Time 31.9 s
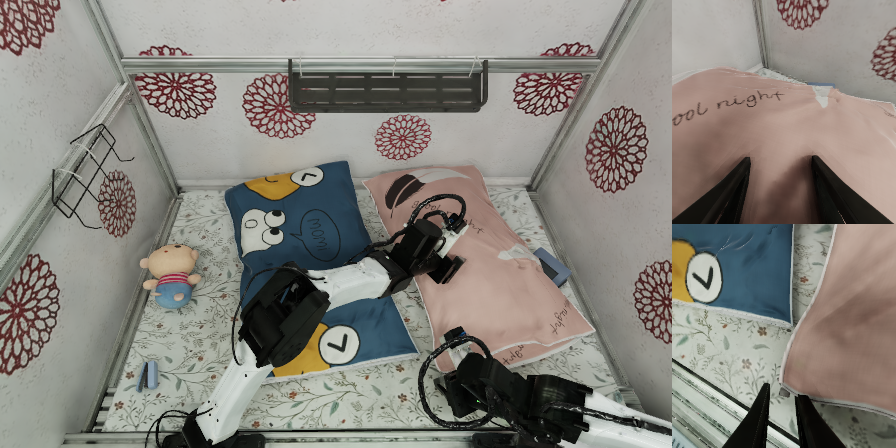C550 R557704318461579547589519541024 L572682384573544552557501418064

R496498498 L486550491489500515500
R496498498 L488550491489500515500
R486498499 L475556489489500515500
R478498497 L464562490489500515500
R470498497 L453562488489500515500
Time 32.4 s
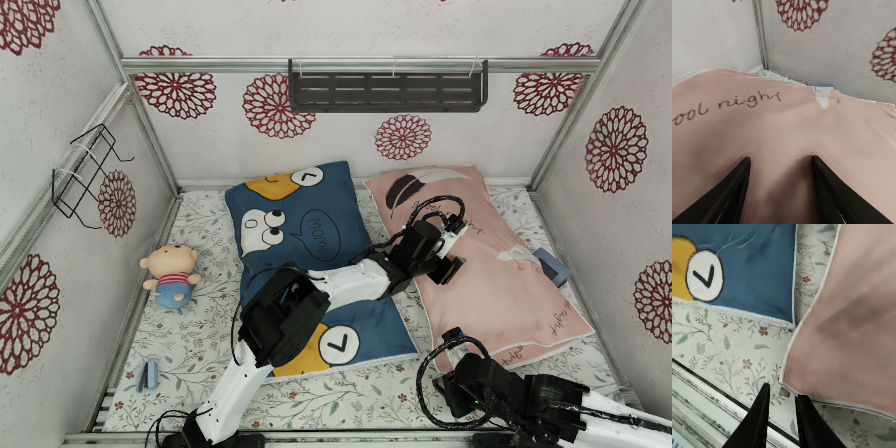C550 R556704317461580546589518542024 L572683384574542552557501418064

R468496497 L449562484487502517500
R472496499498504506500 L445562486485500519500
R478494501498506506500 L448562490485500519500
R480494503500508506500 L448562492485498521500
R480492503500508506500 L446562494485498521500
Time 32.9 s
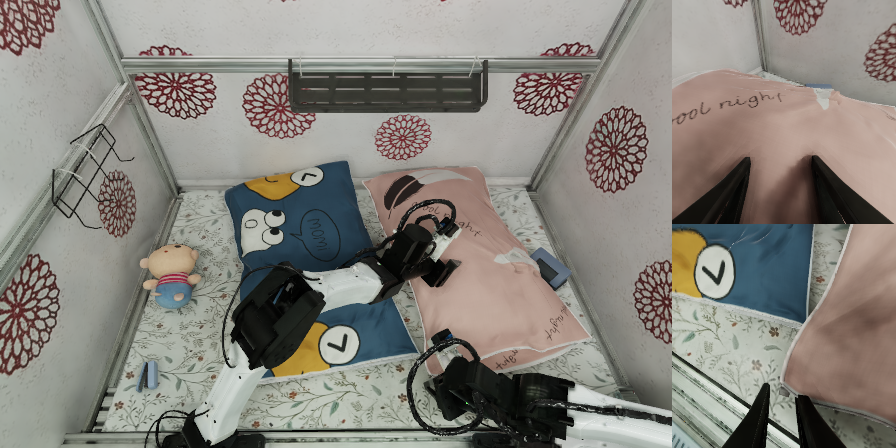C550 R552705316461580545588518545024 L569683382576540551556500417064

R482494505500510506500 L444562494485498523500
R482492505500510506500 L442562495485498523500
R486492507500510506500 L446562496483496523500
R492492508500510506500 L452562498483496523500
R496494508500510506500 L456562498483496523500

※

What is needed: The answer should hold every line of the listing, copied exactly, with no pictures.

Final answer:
Time 31.9 s
C550 R557704318461579547589519541024 L572682384573544552557501418064

R496498498 L486550491489500515500
R496498498 L488550491489500515500
R486498499 L475556489489500515500
R478498497 L464562490489500515500
R470498497 L453562488489500515500
Time 32.4 s
C550 R556704317461580546589518542024 L572683384574542552557501418064

R468496497 L449562484487502517500
R472496499498504506500 L445562486485500519500
R478494501498506506500 L448562490485500519500
R480494503500508506500 L448562492485498521500
R480492503500508506500 L446562494485498521500
Time 32.9 s
C550 R552705316461580545588518545024 L569683382576540551556500417064

R482494505500510506500 L444562494485498523500
R482492505500510506500 L442562495485498523500
R486492507500510506500 L446562496483496523500
R492492508500510506500 L452562498483496523500
R496494508500510506500 L456562498483496523500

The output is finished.